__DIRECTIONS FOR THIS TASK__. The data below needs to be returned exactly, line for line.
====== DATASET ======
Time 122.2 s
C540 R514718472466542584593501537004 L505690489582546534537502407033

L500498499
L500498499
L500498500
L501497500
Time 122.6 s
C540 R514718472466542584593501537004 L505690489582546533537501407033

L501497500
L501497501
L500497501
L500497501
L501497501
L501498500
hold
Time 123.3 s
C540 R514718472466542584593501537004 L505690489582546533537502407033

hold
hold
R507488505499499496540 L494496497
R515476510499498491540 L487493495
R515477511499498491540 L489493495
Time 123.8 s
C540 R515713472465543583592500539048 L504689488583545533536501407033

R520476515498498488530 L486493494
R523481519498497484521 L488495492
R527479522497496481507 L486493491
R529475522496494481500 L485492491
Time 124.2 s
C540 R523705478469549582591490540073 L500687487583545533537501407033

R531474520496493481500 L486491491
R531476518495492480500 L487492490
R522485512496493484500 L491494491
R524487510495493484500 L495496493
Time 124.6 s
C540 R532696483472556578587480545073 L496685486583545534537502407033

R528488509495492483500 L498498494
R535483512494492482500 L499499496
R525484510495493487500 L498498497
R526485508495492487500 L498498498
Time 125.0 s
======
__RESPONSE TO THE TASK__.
Time 122.2 s
C540 R514718472466542584593501537004 L505690489582546534537502407033

L500498499
L500498499
L500498500
L501497500
Time 122.6 s
C540 R514718472466542584593501537004 L505690489582546533537501407033

L501497500
L501497501
L500497501
L500497501
L501497501
L501498500
hold
Time 123.3 s
C540 R514718472466542584593501537004 L505690489582546533537502407033

hold
hold
R507488505499499496540 L494496497
R515476510499498491540 L487493495
R515477511499498491540 L489493495
Time 123.8 s
C540 R515713472465543583592500539048 L504689488583545533536501407033

R520476515498498488530 L486493494
R523481519498497484521 L488495492
R527479522497496481507 L486493491
R529475522496494481500 L485492491
Time 124.2 s
C540 R523705478469549582591490540073 L500687487583545533537501407033

R531474520496493481500 L486491491
R531476518495492480500 L487492490
R522485512496493484500 L491494491
R524487510495493484500 L495496493
Time 124.6 s
C540 R532696483472556578587480545073 L496685486583545534537502407033

R528488509495492483500 L498498494
R535483512494492482500 L499499496
R525484510495493487500 L498498497
R526485508495492487500 L498498498
Time 125.0 s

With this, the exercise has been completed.